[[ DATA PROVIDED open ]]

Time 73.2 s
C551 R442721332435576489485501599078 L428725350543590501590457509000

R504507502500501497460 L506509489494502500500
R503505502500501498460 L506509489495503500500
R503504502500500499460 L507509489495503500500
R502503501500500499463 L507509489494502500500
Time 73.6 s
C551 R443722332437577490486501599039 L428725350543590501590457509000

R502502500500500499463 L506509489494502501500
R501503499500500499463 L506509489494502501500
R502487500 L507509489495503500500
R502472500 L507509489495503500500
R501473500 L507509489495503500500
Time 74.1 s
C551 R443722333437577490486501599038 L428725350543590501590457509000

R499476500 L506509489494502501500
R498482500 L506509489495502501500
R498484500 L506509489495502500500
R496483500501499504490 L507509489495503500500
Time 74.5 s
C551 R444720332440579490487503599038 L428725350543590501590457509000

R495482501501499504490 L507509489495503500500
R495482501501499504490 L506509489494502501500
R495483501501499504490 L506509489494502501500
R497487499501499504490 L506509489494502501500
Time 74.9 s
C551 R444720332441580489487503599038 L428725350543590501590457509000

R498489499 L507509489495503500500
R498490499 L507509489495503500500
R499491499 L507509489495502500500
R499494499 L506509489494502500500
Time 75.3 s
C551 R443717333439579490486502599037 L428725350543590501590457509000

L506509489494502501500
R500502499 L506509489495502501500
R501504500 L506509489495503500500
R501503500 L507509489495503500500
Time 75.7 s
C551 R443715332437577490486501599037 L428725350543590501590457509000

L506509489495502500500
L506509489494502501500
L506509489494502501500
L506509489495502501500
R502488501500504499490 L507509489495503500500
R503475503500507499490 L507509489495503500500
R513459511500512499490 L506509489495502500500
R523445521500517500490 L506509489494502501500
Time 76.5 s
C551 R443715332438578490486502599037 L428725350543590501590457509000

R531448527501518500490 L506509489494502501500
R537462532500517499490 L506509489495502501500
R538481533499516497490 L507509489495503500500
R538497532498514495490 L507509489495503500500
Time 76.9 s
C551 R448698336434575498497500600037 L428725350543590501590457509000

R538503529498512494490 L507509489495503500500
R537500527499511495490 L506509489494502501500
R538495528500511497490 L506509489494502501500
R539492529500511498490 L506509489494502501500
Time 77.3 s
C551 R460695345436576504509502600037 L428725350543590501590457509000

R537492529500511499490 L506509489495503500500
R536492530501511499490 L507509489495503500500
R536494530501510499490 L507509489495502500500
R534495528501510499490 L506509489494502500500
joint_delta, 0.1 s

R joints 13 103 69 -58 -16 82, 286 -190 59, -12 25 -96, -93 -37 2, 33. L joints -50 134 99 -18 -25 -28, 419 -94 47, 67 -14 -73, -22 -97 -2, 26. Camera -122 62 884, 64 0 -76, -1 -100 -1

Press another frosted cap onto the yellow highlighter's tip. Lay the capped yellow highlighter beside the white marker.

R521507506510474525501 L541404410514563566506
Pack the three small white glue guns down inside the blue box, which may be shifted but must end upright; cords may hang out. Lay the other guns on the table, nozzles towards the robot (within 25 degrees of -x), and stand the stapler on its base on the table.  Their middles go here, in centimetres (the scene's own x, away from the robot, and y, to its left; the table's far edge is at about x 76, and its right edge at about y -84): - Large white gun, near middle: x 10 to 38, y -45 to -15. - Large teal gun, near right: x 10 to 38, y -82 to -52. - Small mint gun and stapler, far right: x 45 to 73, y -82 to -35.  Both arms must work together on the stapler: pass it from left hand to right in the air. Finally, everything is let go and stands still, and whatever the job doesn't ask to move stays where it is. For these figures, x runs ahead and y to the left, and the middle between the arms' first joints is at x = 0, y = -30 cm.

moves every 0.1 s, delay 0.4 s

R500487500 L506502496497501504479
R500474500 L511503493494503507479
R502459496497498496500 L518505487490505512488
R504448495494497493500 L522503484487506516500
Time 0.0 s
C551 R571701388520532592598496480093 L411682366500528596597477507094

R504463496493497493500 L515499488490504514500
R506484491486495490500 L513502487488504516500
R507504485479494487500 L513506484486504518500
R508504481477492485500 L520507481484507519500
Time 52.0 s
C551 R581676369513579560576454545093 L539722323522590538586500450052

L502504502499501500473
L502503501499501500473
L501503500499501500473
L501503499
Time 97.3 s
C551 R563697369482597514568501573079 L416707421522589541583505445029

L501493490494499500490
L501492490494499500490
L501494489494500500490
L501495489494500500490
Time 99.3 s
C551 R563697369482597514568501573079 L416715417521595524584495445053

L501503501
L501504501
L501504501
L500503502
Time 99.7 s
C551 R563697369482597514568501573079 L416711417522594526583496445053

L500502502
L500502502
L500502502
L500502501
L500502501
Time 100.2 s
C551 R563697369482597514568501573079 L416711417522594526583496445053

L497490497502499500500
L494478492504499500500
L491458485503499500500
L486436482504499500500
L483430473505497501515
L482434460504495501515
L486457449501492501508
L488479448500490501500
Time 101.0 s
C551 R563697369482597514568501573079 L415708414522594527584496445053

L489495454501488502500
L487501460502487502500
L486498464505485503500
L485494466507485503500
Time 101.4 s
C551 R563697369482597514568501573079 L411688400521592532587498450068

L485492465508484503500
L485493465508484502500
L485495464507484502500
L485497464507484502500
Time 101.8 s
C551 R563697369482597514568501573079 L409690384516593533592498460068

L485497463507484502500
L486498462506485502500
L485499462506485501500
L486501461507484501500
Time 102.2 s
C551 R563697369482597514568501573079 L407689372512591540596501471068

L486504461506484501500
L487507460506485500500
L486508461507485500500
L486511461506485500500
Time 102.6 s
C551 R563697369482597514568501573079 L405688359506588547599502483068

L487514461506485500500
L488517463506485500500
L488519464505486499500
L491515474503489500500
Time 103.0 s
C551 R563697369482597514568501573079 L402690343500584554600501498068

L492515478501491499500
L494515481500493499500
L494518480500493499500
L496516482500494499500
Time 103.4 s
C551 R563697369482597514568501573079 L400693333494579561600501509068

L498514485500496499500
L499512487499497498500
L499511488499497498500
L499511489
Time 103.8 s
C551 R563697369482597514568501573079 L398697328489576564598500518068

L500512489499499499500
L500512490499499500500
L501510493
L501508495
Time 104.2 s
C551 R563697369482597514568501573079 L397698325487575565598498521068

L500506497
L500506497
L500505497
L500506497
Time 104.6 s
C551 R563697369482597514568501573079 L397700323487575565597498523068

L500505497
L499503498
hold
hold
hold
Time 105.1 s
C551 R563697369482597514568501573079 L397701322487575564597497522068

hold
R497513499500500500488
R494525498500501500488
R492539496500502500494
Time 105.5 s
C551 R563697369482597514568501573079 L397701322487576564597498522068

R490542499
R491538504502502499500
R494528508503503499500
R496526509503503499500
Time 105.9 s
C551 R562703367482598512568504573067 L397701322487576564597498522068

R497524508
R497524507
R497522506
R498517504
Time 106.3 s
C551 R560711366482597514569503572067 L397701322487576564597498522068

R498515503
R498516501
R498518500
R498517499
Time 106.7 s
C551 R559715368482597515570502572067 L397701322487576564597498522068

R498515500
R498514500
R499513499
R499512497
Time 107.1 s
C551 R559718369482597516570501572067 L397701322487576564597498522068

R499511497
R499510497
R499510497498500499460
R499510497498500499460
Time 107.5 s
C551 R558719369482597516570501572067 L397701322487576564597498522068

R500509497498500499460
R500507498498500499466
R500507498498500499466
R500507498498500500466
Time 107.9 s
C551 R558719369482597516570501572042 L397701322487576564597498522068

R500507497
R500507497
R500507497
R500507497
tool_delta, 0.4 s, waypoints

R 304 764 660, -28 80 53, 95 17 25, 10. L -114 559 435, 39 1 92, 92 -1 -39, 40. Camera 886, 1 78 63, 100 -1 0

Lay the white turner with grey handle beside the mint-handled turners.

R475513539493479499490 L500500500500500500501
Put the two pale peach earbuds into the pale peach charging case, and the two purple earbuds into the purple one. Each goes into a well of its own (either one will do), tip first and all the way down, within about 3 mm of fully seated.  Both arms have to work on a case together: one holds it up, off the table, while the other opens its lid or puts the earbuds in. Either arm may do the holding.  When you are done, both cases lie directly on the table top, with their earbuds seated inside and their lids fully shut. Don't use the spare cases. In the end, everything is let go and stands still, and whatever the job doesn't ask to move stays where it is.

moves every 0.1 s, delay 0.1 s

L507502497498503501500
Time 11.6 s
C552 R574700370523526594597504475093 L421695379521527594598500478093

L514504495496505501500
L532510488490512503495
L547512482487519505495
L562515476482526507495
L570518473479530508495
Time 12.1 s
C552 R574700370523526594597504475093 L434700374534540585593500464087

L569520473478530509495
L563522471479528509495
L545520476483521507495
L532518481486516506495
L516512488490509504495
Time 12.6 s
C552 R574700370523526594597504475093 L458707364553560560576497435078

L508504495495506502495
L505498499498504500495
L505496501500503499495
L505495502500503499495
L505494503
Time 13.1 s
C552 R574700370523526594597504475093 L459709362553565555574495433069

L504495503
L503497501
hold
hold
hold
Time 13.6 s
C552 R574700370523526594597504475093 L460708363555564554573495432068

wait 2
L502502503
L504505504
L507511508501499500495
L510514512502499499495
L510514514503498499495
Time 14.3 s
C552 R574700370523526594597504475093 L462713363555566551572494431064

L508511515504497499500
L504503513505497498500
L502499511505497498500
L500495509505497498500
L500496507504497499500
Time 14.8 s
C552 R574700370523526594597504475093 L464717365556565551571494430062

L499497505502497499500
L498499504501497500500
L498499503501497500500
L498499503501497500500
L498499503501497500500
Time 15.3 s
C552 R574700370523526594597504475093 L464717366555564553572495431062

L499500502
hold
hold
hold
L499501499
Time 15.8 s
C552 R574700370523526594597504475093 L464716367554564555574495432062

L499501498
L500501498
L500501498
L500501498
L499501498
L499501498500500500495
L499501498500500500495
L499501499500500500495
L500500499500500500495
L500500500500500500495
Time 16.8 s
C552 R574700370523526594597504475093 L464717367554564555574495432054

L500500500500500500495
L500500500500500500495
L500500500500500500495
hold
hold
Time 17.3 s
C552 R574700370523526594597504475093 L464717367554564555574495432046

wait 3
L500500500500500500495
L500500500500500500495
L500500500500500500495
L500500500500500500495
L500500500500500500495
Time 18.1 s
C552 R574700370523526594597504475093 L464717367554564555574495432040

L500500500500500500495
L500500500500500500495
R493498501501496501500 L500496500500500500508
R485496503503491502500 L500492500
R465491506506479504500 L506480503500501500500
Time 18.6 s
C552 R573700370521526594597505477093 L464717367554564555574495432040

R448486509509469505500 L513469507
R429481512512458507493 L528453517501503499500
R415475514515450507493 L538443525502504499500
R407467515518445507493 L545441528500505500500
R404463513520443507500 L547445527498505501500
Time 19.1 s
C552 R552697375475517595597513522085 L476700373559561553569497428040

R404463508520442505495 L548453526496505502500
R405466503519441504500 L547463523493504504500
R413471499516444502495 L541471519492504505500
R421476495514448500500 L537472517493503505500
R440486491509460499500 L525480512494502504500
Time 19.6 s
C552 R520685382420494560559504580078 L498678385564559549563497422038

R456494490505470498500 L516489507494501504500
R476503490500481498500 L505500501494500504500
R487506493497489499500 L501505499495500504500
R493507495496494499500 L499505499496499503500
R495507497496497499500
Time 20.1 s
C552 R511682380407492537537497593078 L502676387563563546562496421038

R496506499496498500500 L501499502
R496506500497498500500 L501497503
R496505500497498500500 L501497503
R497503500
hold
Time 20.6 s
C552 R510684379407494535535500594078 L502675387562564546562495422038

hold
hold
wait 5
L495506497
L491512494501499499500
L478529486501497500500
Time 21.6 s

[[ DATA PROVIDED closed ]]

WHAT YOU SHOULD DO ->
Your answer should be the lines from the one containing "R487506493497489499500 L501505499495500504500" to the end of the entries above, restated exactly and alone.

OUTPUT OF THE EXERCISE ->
R487506493497489499500 L501505499495500504500
R493507495496494499500 L499505499496499503500
R495507497496497499500
Time 20.1 s
C552 R511682380407492537537497593078 L502676387563563546562496421038

R496506499496498500500 L501499502
R496506500497498500500 L501497503
R496505500497498500500 L501497503
R497503500
hold
Time 20.6 s
C552 R510684379407494535535500594078 L502675387562564546562495422038

hold
hold
wait 5
L495506497
L491512494501499499500
L478529486501497500500
Time 21.6 s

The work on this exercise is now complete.